Computers Sweep Old Symbols Away

Encyclopedia salespeople were once familiar figures at many doors, toting knowledge in their briefcases. Now they are no more. Two weeks ago Britannica, the encyclopedia giant, launched its Web site, www.britannica.com. It’s free. The company hopes to make money through advertising.

The company finally faced a reality of the information revolution.

There is little market anymore for volumes of expensive books containing material that quickly grows stale. A Web site offers daily vitality. Britannica has a terrific brand name and with all the junk on the Internet, it’s no surprise that the site has been overwhelmed with hits. So overwhelmed that it still doesn’t function.

On the Web site you’ll find this message from Don Yannias, CEO of Britannica: “As you may know, the launch of Britannica created such an enormous volume of traffic we were simply unable to handle the demand. Thank you for your patience. I’ll continue to keep you posted on our progress.”

Fifty years from now, when historians attempt to chronicle the information revolution, they will focus on the big stuff that changed daily life - faster computers, fax machines, voicemail. They might not examine as closely the smaller changes in our society, such as the demise of door-to-door encyclopedia salespeople.

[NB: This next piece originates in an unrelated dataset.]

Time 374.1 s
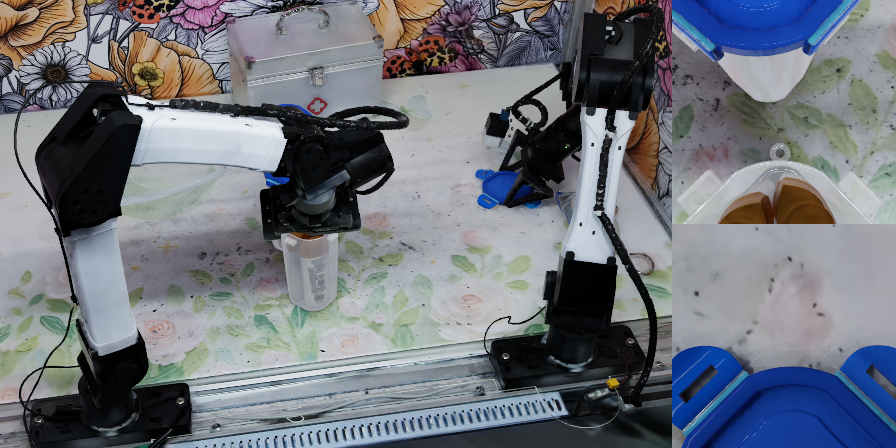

But those smaller changes also reflect the profound nature of a revolution that is still in early stages, according to an article in the October issue of The Atlantic Monthly. Peter Drucker writes: “The Information Revolution is now at the point at which the Industrial Revolution was in the early 1820s, about forty years after James Watt’s improved steam engine was first applied to an industrial operation - the spinning of cotton. And the steam engine was to the first Industrial Revolution what the computer has been to the Information Revolution - its trigger, but above all its symbol.”

The encyclopedia is a symbol, too. And when these old symbols die, it’s important to acknowledge what will be missed. Human contact is one loss. Though the neighborhood salespeople could be annoying, they were a link to the outside world. In a few years, those shelf-filling volumes of encyclopedias will be gone from most homes. Gone, too, will be the tactile pleasure of opening a volume, finding the right piece of information and, along the way, enjoying a few unrelated articles you hadn’t planned to read at all. That doesn’t happen with the mechanical efficiency of the computer age.

Britannica showed good business judgment by switching to the Web site, but this new form is still in transition. Don’t throw those hardcover volumes out just yet.